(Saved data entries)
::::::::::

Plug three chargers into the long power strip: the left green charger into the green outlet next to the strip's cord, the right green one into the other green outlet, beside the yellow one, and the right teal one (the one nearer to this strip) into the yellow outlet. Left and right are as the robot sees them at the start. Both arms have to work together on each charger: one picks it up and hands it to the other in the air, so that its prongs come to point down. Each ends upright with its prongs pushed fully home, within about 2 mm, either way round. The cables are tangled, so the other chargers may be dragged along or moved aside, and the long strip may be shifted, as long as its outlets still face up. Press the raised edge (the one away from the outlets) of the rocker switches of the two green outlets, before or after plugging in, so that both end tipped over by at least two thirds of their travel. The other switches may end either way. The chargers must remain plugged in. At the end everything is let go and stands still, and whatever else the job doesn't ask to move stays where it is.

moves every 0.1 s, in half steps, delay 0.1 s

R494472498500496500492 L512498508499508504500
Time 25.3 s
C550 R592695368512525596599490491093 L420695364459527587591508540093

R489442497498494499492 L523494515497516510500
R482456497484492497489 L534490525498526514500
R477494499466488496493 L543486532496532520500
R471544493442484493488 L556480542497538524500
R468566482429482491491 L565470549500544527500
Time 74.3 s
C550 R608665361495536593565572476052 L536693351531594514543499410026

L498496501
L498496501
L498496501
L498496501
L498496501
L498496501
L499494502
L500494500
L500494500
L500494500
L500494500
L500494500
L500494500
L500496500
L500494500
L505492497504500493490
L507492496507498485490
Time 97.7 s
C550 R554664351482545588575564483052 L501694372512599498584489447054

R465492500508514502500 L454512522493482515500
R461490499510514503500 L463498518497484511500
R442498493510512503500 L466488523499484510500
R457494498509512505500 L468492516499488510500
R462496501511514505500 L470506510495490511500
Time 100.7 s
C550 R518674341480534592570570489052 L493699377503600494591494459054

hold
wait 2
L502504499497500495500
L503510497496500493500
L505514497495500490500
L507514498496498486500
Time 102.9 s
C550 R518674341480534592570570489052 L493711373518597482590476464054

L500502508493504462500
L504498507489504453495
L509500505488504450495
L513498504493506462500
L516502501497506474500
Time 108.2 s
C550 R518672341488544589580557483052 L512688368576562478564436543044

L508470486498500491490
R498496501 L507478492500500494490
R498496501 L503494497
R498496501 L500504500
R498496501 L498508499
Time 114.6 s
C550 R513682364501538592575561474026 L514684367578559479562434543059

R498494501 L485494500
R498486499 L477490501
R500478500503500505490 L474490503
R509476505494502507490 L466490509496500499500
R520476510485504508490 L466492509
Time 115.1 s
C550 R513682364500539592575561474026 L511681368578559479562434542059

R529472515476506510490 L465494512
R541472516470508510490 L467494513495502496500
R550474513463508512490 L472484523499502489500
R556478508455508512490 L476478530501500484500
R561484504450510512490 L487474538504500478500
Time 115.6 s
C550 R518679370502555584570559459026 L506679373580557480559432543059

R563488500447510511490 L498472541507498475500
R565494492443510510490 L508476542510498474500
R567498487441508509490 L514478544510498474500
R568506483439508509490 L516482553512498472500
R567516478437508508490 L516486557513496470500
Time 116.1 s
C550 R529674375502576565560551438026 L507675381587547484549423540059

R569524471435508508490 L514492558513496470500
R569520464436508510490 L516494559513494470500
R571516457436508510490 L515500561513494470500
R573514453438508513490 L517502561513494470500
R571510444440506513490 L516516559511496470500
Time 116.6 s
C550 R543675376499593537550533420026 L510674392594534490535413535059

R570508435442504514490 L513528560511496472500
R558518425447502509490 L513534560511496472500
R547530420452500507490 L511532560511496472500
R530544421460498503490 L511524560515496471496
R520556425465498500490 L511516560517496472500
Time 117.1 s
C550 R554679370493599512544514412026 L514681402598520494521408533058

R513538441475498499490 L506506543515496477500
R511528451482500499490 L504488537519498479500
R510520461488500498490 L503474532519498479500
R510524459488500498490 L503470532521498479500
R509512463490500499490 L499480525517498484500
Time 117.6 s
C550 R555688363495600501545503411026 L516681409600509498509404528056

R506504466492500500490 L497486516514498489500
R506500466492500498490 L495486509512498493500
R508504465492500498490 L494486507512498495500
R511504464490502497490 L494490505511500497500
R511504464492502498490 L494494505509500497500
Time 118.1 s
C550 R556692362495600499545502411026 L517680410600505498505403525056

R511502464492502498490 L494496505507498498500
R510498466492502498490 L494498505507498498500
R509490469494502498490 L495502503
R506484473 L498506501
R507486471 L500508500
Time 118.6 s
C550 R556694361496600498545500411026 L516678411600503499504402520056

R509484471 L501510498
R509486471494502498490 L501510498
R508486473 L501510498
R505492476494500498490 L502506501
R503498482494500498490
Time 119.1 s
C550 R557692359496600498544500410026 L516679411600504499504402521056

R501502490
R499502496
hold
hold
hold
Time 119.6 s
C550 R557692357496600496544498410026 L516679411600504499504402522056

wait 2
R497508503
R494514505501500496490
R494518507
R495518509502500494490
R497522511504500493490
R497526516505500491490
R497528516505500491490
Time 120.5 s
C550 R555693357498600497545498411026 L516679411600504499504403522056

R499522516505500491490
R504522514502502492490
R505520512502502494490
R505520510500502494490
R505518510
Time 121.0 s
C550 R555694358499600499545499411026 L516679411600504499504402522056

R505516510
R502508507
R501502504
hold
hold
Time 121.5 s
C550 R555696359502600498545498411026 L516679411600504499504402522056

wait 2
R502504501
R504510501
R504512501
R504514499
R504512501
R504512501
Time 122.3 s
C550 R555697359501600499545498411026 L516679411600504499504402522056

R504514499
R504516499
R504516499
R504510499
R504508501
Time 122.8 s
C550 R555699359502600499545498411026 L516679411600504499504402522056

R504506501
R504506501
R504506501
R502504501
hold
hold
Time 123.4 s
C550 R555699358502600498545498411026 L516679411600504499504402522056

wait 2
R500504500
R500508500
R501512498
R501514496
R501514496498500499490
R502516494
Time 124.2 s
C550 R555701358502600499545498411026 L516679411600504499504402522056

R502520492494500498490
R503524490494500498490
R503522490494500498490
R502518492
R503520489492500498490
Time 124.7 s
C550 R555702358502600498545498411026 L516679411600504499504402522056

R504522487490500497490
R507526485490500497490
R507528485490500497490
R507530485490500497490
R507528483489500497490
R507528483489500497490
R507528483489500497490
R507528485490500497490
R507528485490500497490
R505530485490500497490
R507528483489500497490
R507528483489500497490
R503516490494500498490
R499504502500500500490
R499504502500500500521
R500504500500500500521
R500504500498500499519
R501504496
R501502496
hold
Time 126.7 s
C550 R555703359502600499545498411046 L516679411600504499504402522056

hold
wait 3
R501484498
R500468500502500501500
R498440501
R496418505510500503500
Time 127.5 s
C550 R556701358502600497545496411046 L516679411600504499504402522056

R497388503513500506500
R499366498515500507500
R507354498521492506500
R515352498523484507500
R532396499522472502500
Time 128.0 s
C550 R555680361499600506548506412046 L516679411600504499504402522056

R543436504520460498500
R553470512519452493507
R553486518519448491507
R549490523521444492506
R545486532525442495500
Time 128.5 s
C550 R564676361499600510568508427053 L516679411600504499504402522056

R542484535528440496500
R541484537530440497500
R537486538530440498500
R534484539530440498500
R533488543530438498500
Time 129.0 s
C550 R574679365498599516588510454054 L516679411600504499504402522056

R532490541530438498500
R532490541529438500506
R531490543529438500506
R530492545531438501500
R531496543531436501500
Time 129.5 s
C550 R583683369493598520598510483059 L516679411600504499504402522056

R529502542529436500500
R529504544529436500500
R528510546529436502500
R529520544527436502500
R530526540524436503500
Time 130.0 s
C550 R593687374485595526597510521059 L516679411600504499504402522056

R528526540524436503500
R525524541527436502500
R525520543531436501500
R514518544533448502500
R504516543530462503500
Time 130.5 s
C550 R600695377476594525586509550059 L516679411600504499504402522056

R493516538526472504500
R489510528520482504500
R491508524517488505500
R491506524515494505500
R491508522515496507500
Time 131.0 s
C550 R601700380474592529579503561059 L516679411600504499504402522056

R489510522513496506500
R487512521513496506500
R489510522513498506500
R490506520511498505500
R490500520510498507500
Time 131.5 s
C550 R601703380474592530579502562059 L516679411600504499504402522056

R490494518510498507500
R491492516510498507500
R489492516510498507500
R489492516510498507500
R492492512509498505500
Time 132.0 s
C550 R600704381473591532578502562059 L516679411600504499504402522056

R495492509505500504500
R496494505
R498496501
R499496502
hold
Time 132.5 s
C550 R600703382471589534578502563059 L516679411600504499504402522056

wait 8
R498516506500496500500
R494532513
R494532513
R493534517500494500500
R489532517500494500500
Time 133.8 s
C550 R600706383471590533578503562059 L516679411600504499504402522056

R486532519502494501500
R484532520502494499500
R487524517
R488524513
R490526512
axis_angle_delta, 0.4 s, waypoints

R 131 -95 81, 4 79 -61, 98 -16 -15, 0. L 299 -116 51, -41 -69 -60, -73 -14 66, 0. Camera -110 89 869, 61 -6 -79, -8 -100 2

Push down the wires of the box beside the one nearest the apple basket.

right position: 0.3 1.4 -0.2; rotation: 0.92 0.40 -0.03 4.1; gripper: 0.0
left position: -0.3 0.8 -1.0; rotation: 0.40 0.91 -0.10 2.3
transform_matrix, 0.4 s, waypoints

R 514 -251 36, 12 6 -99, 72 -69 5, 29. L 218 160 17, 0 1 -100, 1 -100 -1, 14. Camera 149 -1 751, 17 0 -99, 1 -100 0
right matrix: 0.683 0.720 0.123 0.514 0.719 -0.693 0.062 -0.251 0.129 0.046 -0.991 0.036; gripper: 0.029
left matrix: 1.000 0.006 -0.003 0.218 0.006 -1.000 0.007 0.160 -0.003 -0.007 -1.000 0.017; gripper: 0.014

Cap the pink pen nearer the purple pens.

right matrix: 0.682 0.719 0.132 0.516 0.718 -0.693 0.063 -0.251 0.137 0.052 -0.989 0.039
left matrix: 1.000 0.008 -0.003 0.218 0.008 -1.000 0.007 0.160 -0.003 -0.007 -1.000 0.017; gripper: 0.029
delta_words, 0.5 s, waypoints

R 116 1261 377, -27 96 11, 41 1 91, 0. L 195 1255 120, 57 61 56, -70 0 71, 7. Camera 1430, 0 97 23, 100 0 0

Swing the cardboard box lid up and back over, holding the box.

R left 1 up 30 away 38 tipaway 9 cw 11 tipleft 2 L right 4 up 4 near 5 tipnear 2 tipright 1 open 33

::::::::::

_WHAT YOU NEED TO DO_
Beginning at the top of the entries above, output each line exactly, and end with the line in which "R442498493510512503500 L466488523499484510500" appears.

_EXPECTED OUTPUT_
Plug three chargers into the long power strip: the left green charger into the green outlet next to the strip's cord, the right green one into the other green outlet, beside the yellow one, and the right teal one (the one nearer to this strip) into the yellow outlet. Left and right are as the robot sees them at the start. Both arms have to work together on each charger: one picks it up and hands it to the other in the air, so that its prongs come to point down. Each ends upright with its prongs pushed fully home, within about 2 mm, either way round. The cables are tangled, so the other chargers may be dragged along or moved aside, and the long strip may be shifted, as long as its outlets still face up. Press the raised edge (the one away from the outlets) of the rocker switches of the two green outlets, before or after plugging in, so that both end tipped over by at least two thirds of their travel. The other switches may end either way. The chargers must remain plugged in. At the end everything is let go and stands still, and whatever else the job doesn't ask to move stays where it is.

moves every 0.1 s, in half steps, delay 0.1 s

R494472498500496500492 L512498508499508504500
Time 25.3 s
C550 R592695368512525596599490491093 L420695364459527587591508540093

R489442497498494499492 L523494515497516510500
R482456497484492497489 L534490525498526514500
R477494499466488496493 L543486532496532520500
R471544493442484493488 L556480542497538524500
R468566482429482491491 L565470549500544527500
Time 74.3 s
C550 R608665361495536593565572476052 L536693351531594514543499410026

L498496501
L498496501
L498496501
L498496501
L498496501
L498496501
L499494502
L500494500
L500494500
L500494500
L500494500
L500494500
L500494500
L500496500
L500494500
L505492497504500493490
L507492496507498485490
Time 97.7 s
C550 R554664351482545588575564483052 L501694372512599498584489447054

R465492500508514502500 L454512522493482515500
R461490499510514503500 L463498518497484511500
R442498493510512503500 L466488523499484510500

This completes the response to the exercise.